Andrew Martin Sokoto fabric
Andrew Martin Kano Fabric
Just for inspirational here are some other fabrics that I have my eye on for future projects. These are produced by the very talented British design house Andrew Martin, of trompe d’oeil wallpaper fame. Andrew Martin, like all my favourite designers, manages to combine traditional, modern, quirky and opulent. The designs are both elegant and eclectic, much like the hound! www.andrewmartin.co.uk
Andrew Martin Virginia Fabric
Andrew Martin Giza fabric
Lighting is such an important way to express yourself in your home. Sort of like the punctuation marks in a great novel it can provide emphasis and subtly and sort of guides your visitor through the home.
I could wax lyrical and at length about the dizzying array of lighting exotica but given I have to start somewhere I am going to start with floor lamps.
Lamps that can draw you to a chair, tell you to pour a glass of wine and pick up the book at the exciting point that you reluctantly put it down. A light to draw out the depths and details of a picture or a mirror. A light that entices someone to travel to a far corner of the room.
For me it was love at first glimpse when I i-spied the vintage 60’s Maison Jansen Bronze palm tree floor light, while stuck at traffic lights on a frantic school run dash down the Essex road.
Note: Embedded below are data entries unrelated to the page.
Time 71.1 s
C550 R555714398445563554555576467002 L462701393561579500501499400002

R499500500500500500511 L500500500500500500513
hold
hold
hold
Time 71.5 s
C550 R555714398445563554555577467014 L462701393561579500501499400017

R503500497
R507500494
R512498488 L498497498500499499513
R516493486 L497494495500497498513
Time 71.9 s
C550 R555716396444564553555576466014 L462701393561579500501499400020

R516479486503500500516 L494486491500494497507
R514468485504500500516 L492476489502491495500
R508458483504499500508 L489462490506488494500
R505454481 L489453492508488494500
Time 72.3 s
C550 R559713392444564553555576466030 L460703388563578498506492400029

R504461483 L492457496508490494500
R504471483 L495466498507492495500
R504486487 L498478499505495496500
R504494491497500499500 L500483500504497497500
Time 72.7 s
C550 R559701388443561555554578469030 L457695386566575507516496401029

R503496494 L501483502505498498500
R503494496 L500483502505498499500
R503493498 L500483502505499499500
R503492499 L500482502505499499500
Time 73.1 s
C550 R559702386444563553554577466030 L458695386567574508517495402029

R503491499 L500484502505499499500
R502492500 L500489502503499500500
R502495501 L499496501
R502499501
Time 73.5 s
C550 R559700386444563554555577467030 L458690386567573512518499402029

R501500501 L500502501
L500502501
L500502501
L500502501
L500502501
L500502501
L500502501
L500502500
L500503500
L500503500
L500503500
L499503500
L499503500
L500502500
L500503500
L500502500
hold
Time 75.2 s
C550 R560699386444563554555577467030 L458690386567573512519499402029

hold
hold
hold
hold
After some negotiation and a deposit exchanged on Islington’s canals- the palm tree made its way home to Muswell Hill. From the depths of the Ghanian embassy in Belgium to the hallway of the Intrepid Hound’s den in North London, this is a lamp with history. It is a beautiful, sculptural object in its own right, but when the light is switched on magic happens. The palm fronds cast beautiful shapes all over the Hallway. As befits such a beauty it is set against the best paper money can buy. House of Hackney’s beautiful Palmeral print in midnight/green. www.houseofhackney.com
I have put it in the hallway because it is just soo beautiful I want to look at it a lot, every day. I also think it sets the tone for the rest of the house and hopefully intrigues and draws visitors into the rest of the house.
I started to investigate the source of my palm beauty and discovered that Maison Jansen was the brainchild of a Dutchman Jean-Henri Jansen. Founded in 1880 in Paris it was considered the first real global design firm.
Maison Jansen liked to incorporate cutting edge trends including the Arts and Crafts movement and Anglo-Japanese style alongside rich opulent traditional designs. It’s clients included royalty, film stars and the glitterati of the day. I feel very lucky to own a bit of its history.
The other main standard lamps in my life hang out in the living room.
The base of one I bought from an auction house. It is an old gas light fitting converted for modern use. I wanted a sort of Downton Abbey/ Opium den feel so I chose an ornate design for the shade, albeit with a simple black/ gold colour combination to keep it modern.
The other floor light is an up-cycled number from a house we bought some ten years ago. It was one of the very few things left/worth keeping from the previous owners but the base was a pretty ugly yellow wood with lots of bangs and scrapes. I sanded it down and spray painted it electric pink. I topped it off with a very traditional, burgundy shade to sort of bring it down from ‘look how crazy and clever I am’ territory.
More on lighting to come. Love the stuff.